In fig. 9.17, PQRS and ABRS are parallelograms and X is any point on side BR. Show that
(i) ar (|| gm PQRS) = ar (|| gm ABRS)
(ii) ar (∆AXS) = \(\frac {1}{2}\) ar (|| gm PQRS)
Solution:
Parallelograms PQRS and ABRS are lying on the same base SR and in between the same parallel lines SR and PB.
We know that parallelograms lie on the same base and between the same parallel lines are equal in area,
∴ ar(|| gm PQRS) = ar(|| gm ABRS) ……(i)
(ii) Again, ∆AXS and || gm ABRS lie on the same base AS and between the same parallel lines AS and BR.
∴ ar (∆AXS) = \(\frac {1}{2}\) ar (|| gm ABRS)
or, ar (∆AXS) = \(\frac {1}{2}\) ar (|| gm PQRS) (from equ. (i))
Question 6.
A farmer was having a field in the form of a parallelogram PQRS. She took any point A on RS and joined it to point P and Q. In how many parts the field is divided? What is the shape of these parts? The fanner wants to saw wheat and pulses in equal portions of the field separately.
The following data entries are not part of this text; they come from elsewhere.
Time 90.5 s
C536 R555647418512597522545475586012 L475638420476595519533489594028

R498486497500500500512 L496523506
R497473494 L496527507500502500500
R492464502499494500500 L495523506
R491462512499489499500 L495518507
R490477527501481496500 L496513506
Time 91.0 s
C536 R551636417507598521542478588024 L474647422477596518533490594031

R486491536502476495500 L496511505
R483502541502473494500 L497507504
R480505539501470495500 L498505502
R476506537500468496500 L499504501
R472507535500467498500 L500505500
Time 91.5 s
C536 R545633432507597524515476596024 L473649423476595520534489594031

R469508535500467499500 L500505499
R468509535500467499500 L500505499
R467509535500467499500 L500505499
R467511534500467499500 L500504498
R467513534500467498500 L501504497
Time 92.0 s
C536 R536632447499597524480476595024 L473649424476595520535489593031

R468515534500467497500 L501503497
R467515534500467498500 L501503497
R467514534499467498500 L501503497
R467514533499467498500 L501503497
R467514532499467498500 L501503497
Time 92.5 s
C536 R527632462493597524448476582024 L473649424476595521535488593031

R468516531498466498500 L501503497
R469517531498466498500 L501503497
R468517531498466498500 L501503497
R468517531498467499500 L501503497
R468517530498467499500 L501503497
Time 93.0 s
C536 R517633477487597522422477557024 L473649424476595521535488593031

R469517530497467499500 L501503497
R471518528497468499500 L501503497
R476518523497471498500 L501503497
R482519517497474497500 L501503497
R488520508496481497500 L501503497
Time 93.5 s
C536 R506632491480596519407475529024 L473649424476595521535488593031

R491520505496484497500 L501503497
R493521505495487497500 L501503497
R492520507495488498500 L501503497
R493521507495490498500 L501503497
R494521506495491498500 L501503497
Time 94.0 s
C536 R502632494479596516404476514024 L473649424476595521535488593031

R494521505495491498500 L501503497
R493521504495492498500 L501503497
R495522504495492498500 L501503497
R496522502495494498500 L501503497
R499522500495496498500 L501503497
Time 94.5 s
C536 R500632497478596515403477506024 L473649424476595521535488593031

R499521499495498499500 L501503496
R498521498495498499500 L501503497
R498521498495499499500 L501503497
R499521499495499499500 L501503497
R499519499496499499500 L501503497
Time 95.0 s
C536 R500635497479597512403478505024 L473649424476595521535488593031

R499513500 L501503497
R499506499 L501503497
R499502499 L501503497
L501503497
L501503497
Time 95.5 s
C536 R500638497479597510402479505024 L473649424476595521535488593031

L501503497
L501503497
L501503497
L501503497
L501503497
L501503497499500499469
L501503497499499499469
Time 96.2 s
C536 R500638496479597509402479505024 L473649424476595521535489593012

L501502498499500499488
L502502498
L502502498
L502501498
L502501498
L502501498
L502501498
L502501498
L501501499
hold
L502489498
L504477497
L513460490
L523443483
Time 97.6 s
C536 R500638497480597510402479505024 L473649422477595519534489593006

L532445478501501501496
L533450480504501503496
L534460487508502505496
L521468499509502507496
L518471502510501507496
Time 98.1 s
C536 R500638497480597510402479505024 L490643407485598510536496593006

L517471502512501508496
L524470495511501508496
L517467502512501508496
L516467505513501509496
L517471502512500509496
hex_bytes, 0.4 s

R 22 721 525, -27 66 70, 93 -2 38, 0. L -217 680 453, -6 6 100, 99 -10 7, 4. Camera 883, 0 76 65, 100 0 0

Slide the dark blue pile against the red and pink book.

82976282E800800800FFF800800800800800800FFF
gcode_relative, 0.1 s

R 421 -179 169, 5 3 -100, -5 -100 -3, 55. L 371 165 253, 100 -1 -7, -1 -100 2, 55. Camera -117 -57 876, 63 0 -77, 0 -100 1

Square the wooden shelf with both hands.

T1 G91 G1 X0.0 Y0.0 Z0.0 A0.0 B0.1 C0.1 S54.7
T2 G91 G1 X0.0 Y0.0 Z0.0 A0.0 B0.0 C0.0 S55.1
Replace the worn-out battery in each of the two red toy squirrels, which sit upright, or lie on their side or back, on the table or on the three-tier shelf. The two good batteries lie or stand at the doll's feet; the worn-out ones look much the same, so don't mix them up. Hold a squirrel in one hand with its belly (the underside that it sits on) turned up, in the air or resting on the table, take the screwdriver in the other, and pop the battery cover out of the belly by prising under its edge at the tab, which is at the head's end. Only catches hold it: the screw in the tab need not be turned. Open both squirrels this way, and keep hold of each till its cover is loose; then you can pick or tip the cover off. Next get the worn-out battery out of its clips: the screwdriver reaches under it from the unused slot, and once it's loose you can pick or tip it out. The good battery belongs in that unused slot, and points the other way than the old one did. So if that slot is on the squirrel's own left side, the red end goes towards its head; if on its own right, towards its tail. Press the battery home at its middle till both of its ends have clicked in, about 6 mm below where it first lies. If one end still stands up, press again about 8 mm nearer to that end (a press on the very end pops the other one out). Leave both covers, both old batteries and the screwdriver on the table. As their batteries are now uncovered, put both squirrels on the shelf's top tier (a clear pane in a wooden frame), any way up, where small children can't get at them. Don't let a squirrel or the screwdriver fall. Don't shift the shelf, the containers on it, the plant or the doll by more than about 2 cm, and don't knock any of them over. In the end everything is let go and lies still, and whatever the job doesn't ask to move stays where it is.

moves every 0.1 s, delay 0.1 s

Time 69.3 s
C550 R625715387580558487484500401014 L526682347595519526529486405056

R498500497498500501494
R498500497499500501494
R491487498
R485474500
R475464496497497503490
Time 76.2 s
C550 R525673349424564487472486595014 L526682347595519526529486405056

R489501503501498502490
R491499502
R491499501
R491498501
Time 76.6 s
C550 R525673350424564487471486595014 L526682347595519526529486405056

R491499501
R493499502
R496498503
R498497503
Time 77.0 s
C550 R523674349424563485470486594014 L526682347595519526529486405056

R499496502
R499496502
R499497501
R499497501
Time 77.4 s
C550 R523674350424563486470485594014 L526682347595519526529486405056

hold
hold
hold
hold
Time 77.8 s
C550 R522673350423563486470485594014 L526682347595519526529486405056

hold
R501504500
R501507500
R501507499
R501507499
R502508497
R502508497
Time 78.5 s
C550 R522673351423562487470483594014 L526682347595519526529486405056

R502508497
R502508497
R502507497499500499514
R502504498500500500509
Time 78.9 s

How should she do it?
Solution:
According to the question, fields is divided into three-part. The shape of the three parts is triangular as ∆PSA, ∆PAQ, and ∆QRA.
Again, according to the question, the farmer wants to sow wheat and pulses in an equal portion of the field separately.
We know that if a parallelogram and triangle are on the same base and between the same parallels, then the area of the triangle is half the area of the parallelogram.
∴ ar(∆PAQ) = \(\frac {1}{2}\) ar (|| gm PQRS)
or, ar(∆PAQ) = ar(∆PSA) + ar(∆QRA)
So, farmers must sow wheat in triangular parts PAQ and pluses in other two triangular parts PSA and QRA, or, pulses in triangular parts PAQ and wheat in other two triangular parts PSA and QRA.